The problem with this umpteenth revival is that so much of the energy is decanted into the orchestra which plays superbly under Michael Lloyd. John Rawnsley has made a career of the title role, but looks/sounds as though he's coming to the end of it: there are critical points - the dismissal of the courtiers in Act II, the discovery of Gilda in the sack - where he lacks the old authority and intensity. And all the principals make hard work of their music. Even Cathryn Pope's new Gilda is strong but effortful. But it's still a good show, and you feel the singers trying to live up to it. The struggle, sometimes, is too obvious; but popular demand carries a heavy burden of responsibility.

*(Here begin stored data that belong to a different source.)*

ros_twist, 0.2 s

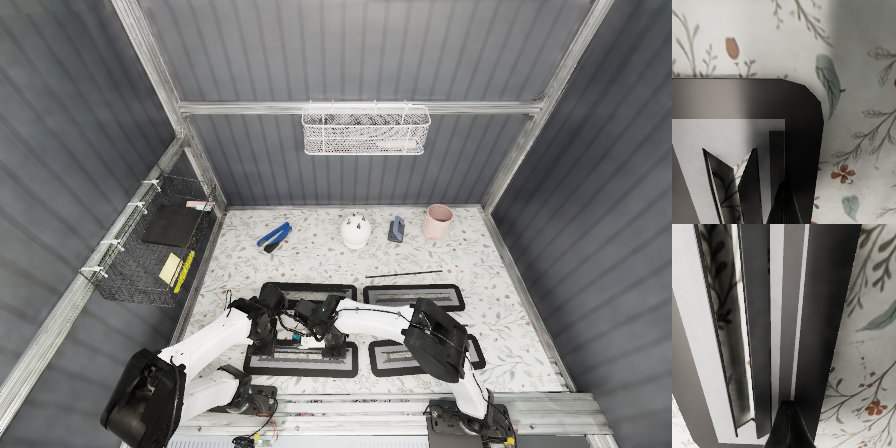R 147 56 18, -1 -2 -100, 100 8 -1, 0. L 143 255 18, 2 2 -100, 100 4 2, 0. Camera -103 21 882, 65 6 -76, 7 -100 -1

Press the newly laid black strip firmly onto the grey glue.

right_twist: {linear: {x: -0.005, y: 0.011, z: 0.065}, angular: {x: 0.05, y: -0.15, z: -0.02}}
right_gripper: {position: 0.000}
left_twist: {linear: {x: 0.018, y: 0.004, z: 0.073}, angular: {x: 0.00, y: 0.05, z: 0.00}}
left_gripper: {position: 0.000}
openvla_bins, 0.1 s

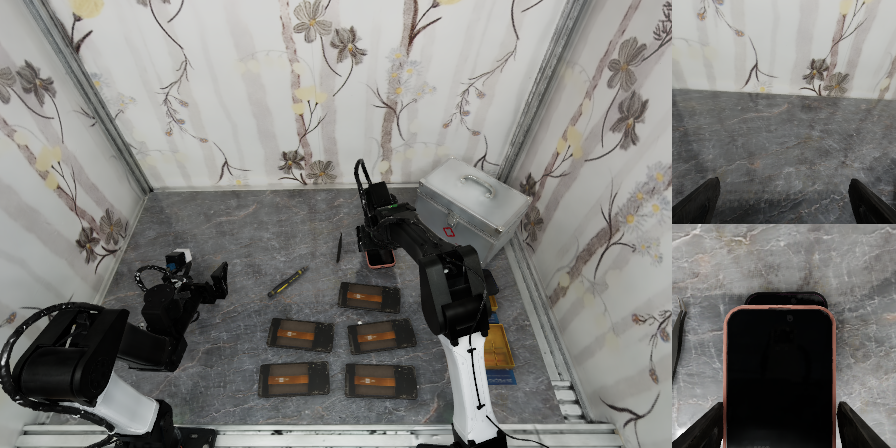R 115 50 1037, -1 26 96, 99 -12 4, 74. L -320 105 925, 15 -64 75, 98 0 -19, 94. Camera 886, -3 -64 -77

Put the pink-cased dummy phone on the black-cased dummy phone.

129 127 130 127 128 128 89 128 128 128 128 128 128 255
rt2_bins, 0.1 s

The second opera in ENO's new season is also a revival: the Ariadne on Naxos which, in 1983, established director Graham Vick's genius for eye-catching economy. Few ENO productions can cost less than this, with its simple sets (Russell Craig) that blur the boundaries between the piece's two levels of theatre, the prologue and the play-within-the-play, and make it all the stuff that dreams are made of - carried through in a clean sweep that releases the action from terrestrial anchorage then snuffs it out, when the dream is done, leaving an empty stage.
It's a brilliant idea - not, alas, brilliantly revived (by other hands) here, where the performances aren't particularly vital; but Ariadne is a hard piece to cast, as music let alone as theatre. As Strauss's most sublime score, it needs great voices; and although ENO does well by Rita Cullis (the Composer) and Janice Cairns (Ariadne) it's not enough. Alan Woodrow's Bacchus has no helden resonance; and Alexander Sander, an incoming Viennese conductor, makes no impact. The consolation is Zerbinetta: an American soprano, Cyndia Sieden, with a fine light coloratura (effortlessly up to top F) but light on personality too. Donald Sinden's hammily non-singing Major-Domo acts everyone offstage. I'm not sure that's what Strauss envisaged.
'Rigoletto' continues at the Coliseum (071-836 3161) on Wed and Fri; 'Ariadne' on Thurs and Sat.